Microbial rhodopsins are a large family of photoreceptive membrane proteins with diverse light-regulated functions. While the most ubiquitous microbial rhodopsins are light-driven outward proton (H + ) pumps, new subfamilies of microbial rhodopsins transporting H + inwardly, i.e., light-driven inward H + pumps, have been discovered recently. Although structural and spectroscopic studies provide insights into their ion transport mechanisms, the minimum key element(s) that determine the direction of H + transport have not yet been clarified. Here, we conducted the first functional conversion study by substituting key amino acids in a natural outward H + -pumping rhodopsin ( Psp R) with those in inward H + -pumping rhodopsins.

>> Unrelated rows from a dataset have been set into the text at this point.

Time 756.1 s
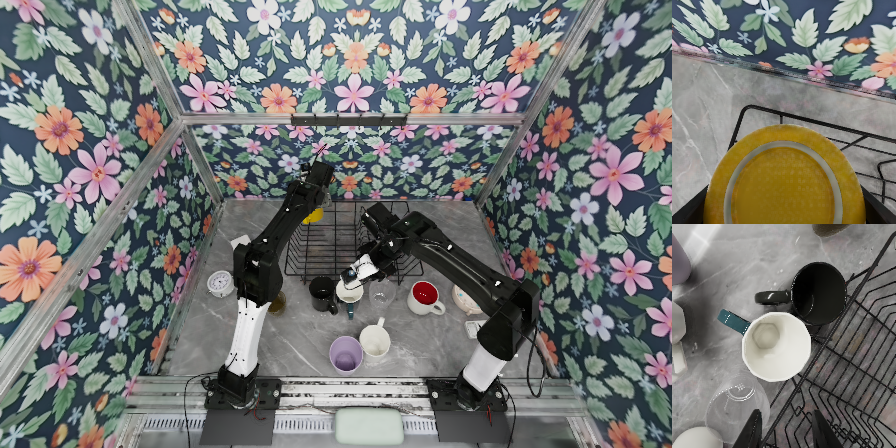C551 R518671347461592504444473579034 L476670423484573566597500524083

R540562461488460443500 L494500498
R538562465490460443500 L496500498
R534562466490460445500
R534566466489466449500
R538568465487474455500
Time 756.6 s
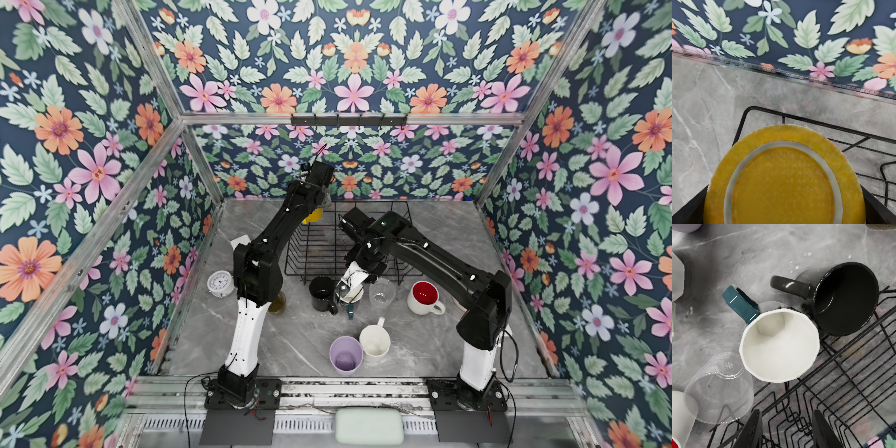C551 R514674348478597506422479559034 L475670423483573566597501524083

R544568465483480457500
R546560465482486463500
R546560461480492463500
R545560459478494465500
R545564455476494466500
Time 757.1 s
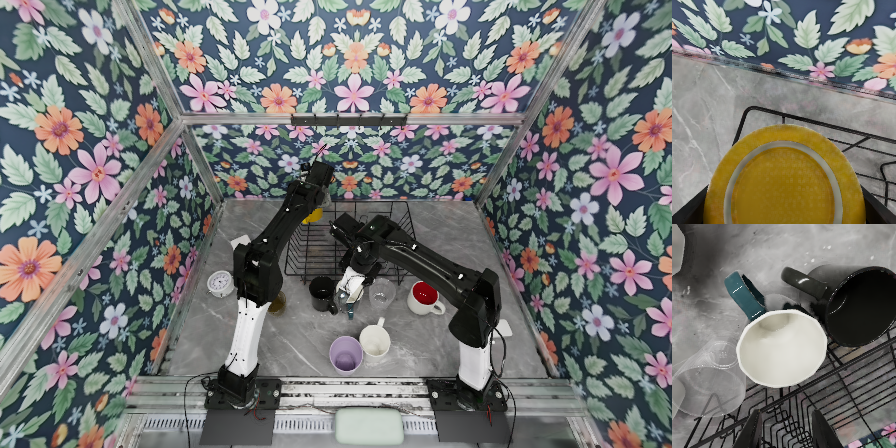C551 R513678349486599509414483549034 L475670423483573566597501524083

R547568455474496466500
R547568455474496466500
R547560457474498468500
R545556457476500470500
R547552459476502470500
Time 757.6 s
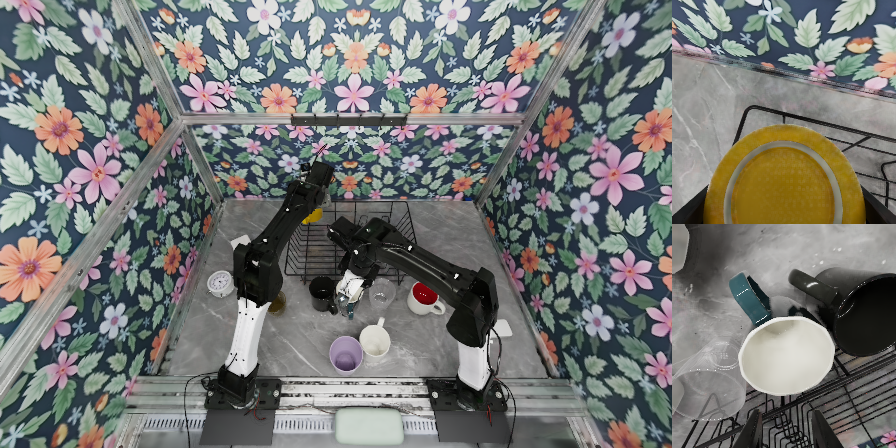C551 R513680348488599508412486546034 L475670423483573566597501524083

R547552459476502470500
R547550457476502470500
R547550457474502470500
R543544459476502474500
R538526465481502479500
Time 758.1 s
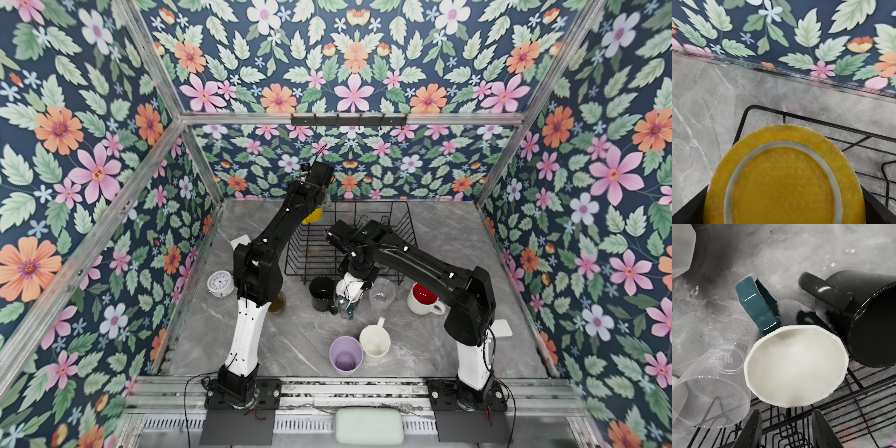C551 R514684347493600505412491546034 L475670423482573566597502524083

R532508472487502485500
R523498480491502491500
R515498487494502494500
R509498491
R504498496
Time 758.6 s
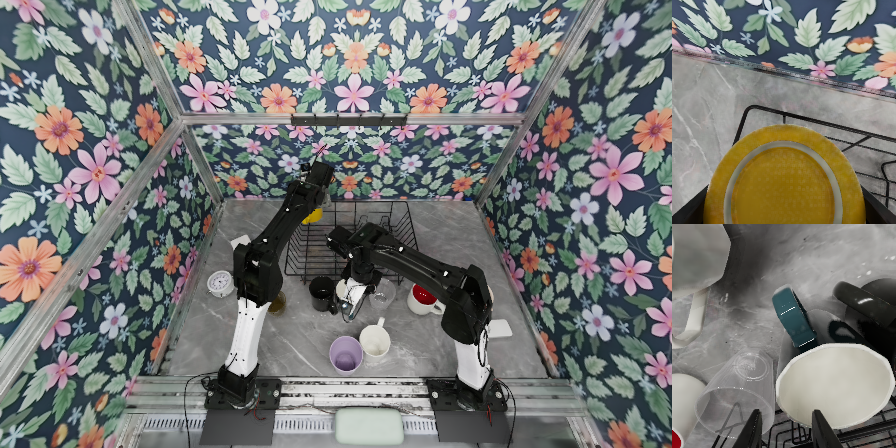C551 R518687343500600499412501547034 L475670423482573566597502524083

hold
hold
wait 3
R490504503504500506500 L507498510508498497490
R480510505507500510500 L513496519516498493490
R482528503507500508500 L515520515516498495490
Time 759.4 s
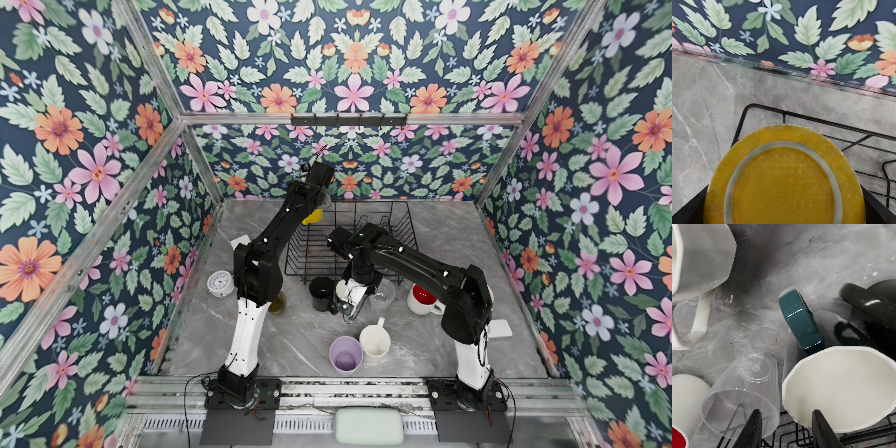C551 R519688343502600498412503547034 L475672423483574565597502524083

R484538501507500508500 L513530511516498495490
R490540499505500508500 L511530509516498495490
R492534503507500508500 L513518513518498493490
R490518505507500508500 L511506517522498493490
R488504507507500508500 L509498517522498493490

Consequently, an artificial inward H + pump was constructed by mutating only three residues of Psp R. This result indicates that these residues govern the key processes that discriminate between outward and inward H + pumps. Spectroscopic studies revealed the presence of an inward H + -accepting residue in the H + transport pathway and direct H + uptake from the extracellular solvent. This finding of the simple element for determining H + transport would provide a new basis for understanding the concept of ion transport not only by microbial rhodopsins but also by other ion-pumping proteins.